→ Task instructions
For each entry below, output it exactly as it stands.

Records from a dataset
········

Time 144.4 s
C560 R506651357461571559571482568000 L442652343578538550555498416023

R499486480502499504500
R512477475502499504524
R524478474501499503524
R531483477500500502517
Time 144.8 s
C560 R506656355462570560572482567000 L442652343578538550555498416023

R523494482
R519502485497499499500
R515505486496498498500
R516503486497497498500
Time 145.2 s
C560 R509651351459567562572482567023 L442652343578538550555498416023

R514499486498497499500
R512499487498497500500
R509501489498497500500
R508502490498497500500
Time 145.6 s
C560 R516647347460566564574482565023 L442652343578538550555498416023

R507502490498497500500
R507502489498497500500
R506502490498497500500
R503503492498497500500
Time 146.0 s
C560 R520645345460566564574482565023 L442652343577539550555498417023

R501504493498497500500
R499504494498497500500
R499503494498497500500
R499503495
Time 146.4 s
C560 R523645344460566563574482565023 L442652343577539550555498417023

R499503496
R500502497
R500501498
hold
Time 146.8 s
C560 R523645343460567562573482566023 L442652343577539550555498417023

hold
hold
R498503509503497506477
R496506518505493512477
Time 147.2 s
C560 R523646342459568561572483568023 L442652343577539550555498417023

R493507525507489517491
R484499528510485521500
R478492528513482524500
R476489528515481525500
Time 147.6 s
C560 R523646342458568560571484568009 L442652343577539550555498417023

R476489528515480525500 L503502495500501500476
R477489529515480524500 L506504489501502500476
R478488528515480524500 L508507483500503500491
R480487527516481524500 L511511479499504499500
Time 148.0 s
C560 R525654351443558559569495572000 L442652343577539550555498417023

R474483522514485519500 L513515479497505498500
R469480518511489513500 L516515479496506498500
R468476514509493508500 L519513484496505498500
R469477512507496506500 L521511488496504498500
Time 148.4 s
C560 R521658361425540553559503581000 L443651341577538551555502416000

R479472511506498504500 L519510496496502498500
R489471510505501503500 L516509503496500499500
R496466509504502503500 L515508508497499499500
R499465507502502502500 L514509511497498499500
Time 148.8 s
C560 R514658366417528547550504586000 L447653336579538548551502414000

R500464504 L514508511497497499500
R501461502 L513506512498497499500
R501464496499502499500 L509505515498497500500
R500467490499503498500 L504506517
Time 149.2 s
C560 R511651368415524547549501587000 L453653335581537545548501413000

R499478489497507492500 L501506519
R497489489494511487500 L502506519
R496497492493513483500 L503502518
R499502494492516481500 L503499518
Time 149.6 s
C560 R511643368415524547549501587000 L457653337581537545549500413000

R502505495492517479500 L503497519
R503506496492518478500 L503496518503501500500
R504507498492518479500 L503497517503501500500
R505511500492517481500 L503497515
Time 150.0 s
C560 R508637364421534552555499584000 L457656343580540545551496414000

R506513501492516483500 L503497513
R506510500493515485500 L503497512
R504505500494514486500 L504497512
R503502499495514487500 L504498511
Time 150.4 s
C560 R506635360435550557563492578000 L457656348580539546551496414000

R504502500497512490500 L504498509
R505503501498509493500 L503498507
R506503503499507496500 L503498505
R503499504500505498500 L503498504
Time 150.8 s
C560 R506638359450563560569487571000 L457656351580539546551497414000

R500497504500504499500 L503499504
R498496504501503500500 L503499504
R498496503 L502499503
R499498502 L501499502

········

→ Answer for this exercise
Time 144.4 s
C560 R506651357461571559571482568000 L442652343578538550555498416023

R499486480502499504500
R512477475502499504524
R524478474501499503524
R531483477500500502517
Time 144.8 s
C560 R506656355462570560572482567000 L442652343578538550555498416023

R523494482
R519502485497499499500
R515505486496498498500
R516503486497497498500
Time 145.2 s
C560 R509651351459567562572482567023 L442652343578538550555498416023

R514499486498497499500
R512499487498497500500
R509501489498497500500
R508502490498497500500
Time 145.6 s
C560 R516647347460566564574482565023 L442652343578538550555498416023

R507502490498497500500
R507502489498497500500
R506502490498497500500
R503503492498497500500
Time 146.0 s
C560 R520645345460566564574482565023 L442652343577539550555498417023

R501504493498497500500
R499504494498497500500
R499503494498497500500
R499503495
Time 146.4 s
C560 R523645344460566563574482565023 L442652343577539550555498417023

R499503496
R500502497
R500501498
hold
Time 146.8 s
C560 R523645343460567562573482566023 L442652343577539550555498417023

hold
hold
R498503509503497506477
R496506518505493512477
Time 147.2 s
C560 R523646342459568561572483568023 L442652343577539550555498417023

R493507525507489517491
R484499528510485521500
R478492528513482524500
R476489528515481525500
Time 147.6 s
C560 R523646342458568560571484568009 L442652343577539550555498417023

R476489528515480525500 L503502495500501500476
R477489529515480524500 L506504489501502500476
R478488528515480524500 L508507483500503500491
R480487527516481524500 L511511479499504499500
Time 148.0 s
C560 R525654351443558559569495572000 L442652343577539550555498417023

R474483522514485519500 L513515479497505498500
R469480518511489513500 L516515479496506498500
R468476514509493508500 L519513484496505498500
R469477512507496506500 L521511488496504498500
Time 148.4 s
C560 R521658361425540553559503581000 L443651341577538551555502416000

R479472511506498504500 L519510496496502498500
R489471510505501503500 L516509503496500499500
R496466509504502503500 L515508508497499499500
R499465507502502502500 L514509511497498499500
Time 148.8 s
C560 R514658366417528547550504586000 L447653336579538548551502414000

R500464504 L514508511497497499500
R501461502 L513506512498497499500
R501464496499502499500 L509505515498497500500
R500467490499503498500 L504506517
Time 149.2 s
C560 R511651368415524547549501587000 L453653335581537545548501413000

R499478489497507492500 L501506519
R497489489494511487500 L502506519
R496497492493513483500 L503502518
R499502494492516481500 L503499518
Time 149.6 s
C560 R511643368415524547549501587000 L457653337581537545549500413000

R502505495492517479500 L503497519
R503506496492518478500 L503496518503501500500
R504507498492518479500 L503497517503501500500
R505511500492517481500 L503497515
Time 150.0 s
C560 R508637364421534552555499584000 L457656343580540545551496414000

R506513501492516483500 L503497513
R506510500493515485500 L503497512
R504505500494514486500 L504497512
R503502499495514487500 L504498511
Time 150.4 s
C560 R506635360435550557563492578000 L457656348580539546551496414000

R504502500497512490500 L504498509
R505503501498509493500 L503498507
R506503503499507496500 L503498505
R503499504500505498500 L503498504
Time 150.8 s
C560 R506638359450563560569487571000 L457656351580539546551497414000

R500497504500504499500 L503499504
R498496504501503500500 L503499504
R498496503 L502499503
R499498502 L501499502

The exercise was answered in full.